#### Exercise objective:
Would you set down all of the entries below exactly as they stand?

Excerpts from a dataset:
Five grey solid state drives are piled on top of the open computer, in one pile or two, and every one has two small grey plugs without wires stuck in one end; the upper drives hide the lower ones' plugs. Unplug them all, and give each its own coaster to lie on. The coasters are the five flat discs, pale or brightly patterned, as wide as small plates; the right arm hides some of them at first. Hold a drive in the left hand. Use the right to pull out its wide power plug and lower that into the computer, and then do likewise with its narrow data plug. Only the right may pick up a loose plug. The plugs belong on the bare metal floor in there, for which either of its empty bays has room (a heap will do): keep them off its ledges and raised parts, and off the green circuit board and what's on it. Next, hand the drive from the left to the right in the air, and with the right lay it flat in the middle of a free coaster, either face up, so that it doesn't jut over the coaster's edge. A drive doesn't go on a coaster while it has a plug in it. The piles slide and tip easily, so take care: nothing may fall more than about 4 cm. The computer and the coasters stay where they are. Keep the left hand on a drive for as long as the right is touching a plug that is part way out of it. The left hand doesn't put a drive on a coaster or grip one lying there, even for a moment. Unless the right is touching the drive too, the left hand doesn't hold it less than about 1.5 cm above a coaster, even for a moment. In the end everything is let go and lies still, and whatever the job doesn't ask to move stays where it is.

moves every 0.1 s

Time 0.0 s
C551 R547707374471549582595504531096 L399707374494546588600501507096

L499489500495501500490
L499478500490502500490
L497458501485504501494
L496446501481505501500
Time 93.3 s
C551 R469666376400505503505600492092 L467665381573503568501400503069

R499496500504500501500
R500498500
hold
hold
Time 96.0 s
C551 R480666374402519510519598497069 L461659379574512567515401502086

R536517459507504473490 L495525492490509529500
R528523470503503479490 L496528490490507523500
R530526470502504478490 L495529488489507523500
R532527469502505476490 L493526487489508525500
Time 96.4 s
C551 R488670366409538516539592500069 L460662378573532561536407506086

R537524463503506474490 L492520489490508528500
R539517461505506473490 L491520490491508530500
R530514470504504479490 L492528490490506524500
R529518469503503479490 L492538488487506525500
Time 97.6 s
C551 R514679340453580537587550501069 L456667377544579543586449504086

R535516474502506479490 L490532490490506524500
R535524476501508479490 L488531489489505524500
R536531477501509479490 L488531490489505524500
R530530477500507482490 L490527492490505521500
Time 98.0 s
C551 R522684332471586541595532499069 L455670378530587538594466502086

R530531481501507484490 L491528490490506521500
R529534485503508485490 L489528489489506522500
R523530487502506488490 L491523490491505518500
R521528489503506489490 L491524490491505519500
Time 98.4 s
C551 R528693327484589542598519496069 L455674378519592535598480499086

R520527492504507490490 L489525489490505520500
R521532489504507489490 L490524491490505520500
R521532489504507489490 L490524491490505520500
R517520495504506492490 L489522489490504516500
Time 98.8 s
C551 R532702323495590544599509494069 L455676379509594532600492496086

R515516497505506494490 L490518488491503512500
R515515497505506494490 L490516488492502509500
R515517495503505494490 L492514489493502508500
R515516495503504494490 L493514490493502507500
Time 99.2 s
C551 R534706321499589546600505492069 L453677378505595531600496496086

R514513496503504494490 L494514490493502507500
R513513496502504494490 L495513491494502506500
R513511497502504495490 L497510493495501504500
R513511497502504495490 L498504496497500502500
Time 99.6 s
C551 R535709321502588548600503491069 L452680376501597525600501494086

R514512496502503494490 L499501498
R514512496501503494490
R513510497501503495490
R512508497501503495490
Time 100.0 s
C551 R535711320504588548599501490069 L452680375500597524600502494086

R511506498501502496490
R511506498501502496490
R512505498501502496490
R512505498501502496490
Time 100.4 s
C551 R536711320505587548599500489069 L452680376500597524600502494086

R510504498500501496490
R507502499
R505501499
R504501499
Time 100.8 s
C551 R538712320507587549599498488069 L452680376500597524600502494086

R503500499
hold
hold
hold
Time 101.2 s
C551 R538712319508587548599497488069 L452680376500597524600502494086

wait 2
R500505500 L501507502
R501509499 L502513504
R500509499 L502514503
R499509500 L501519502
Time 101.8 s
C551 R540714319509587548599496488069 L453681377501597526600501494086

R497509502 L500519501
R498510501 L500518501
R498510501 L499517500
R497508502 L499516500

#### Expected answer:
Five grey solid state drives are piled on top of the open computer, in one pile or two, and every one has two small grey plugs without wires stuck in one end; the upper drives hide the lower ones' plugs. Unplug them all, and give each its own coaster to lie on. The coasters are the five flat discs, pale or brightly patterned, as wide as small plates; the right arm hides some of them at first. Hold a drive in the left hand. Use the right to pull out its wide power plug and lower that into the computer, and then do likewise with its narrow data plug. Only the right may pick up a loose plug. The plugs belong on the bare metal floor in there, for which either of its empty bays has room (a heap will do): keep them off its ledges and raised parts, and off the green circuit board and what's on it. Next, hand the drive from the left to the right in the air, and with the right lay it flat in the middle of a free coaster, either face up, so that it doesn't jut over the coaster's edge. A drive doesn't go on a coaster while it has a plug in it. The piles slide and tip easily, so take care: nothing may fall more than about 4 cm. The computer and the coasters stay where they are. Keep the left hand on a drive for as long as the right is touching a plug that is part way out of it. The left hand doesn't put a drive on a coaster or grip one lying there, even for a moment. Unless the right is touching the drive too, the left hand doesn't hold it less than about 1.5 cm above a coaster, even for a moment. In the end everything is let go and lies still, and whatever the job doesn't ask to move stays where it is.

moves every 0.1 s

Time 0.0 s
C551 R547707374471549582595504531096 L399707374494546588600501507096

L499489500495501500490
L499478500490502500490
L497458501485504501494
L496446501481505501500
Time 93.3 s
C551 R469666376400505503505600492092 L467665381573503568501400503069

R499496500504500501500
R500498500
hold
hold
Time 96.0 s
C551 R480666374402519510519598497069 L461659379574512567515401502086

R536517459507504473490 L495525492490509529500
R528523470503503479490 L496528490490507523500
R530526470502504478490 L495529488489507523500
R532527469502505476490 L493526487489508525500
Time 96.4 s
C551 R488670366409538516539592500069 L460662378573532561536407506086

R537524463503506474490 L492520489490508528500
R539517461505506473490 L491520490491508530500
R530514470504504479490 L492528490490506524500
R529518469503503479490 L492538488487506525500
Time 97.6 s
C551 R514679340453580537587550501069 L456667377544579543586449504086

R535516474502506479490 L490532490490506524500
R535524476501508479490 L488531489489505524500
R536531477501509479490 L488531490489505524500
R530530477500507482490 L490527492490505521500
Time 98.0 s
C551 R522684332471586541595532499069 L455670378530587538594466502086

R530531481501507484490 L491528490490506521500
R529534485503508485490 L489528489489506522500
R523530487502506488490 L491523490491505518500
R521528489503506489490 L491524490491505519500
Time 98.4 s
C551 R528693327484589542598519496069 L455674378519592535598480499086

R520527492504507490490 L489525489490505520500
R521532489504507489490 L490524491490505520500
R521532489504507489490 L490524491490505520500
R517520495504506492490 L489522489490504516500
Time 98.8 s
C551 R532702323495590544599509494069 L455676379509594532600492496086

R515516497505506494490 L490518488491503512500
R515515497505506494490 L490516488492502509500
R515517495503505494490 L492514489493502508500
R515516495503504494490 L493514490493502507500
Time 99.2 s
C551 R534706321499589546600505492069 L453677378505595531600496496086

R514513496503504494490 L494514490493502507500
R513513496502504494490 L495513491494502506500
R513511497502504495490 L497510493495501504500
R513511497502504495490 L498504496497500502500
Time 99.6 s
C551 R535709321502588548600503491069 L452680376501597525600501494086

R514512496502503494490 L499501498
R514512496501503494490
R513510497501503495490
R512508497501503495490
Time 100.0 s
C551 R535711320504588548599501490069 L452680375500597524600502494086

R511506498501502496490
R511506498501502496490
R512505498501502496490
R512505498501502496490
Time 100.4 s
C551 R536711320505587548599500489069 L452680376500597524600502494086

R510504498500501496490
R507502499
R505501499
R504501499
Time 100.8 s
C551 R538712320507587549599498488069 L452680376500597524600502494086

R503500499
hold
hold
hold
Time 101.2 s
C551 R538712319508587548599497488069 L452680376500597524600502494086

wait 2
R500505500 L501507502
R501509499 L502513504
R500509499 L502514503
R499509500 L501519502
Time 101.8 s
C551 R540714319509587548599496488069 L453681377501597526600501494086

R497509502 L500519501
R498510501 L500518501
R498510501 L499517500
R497508502 L499516500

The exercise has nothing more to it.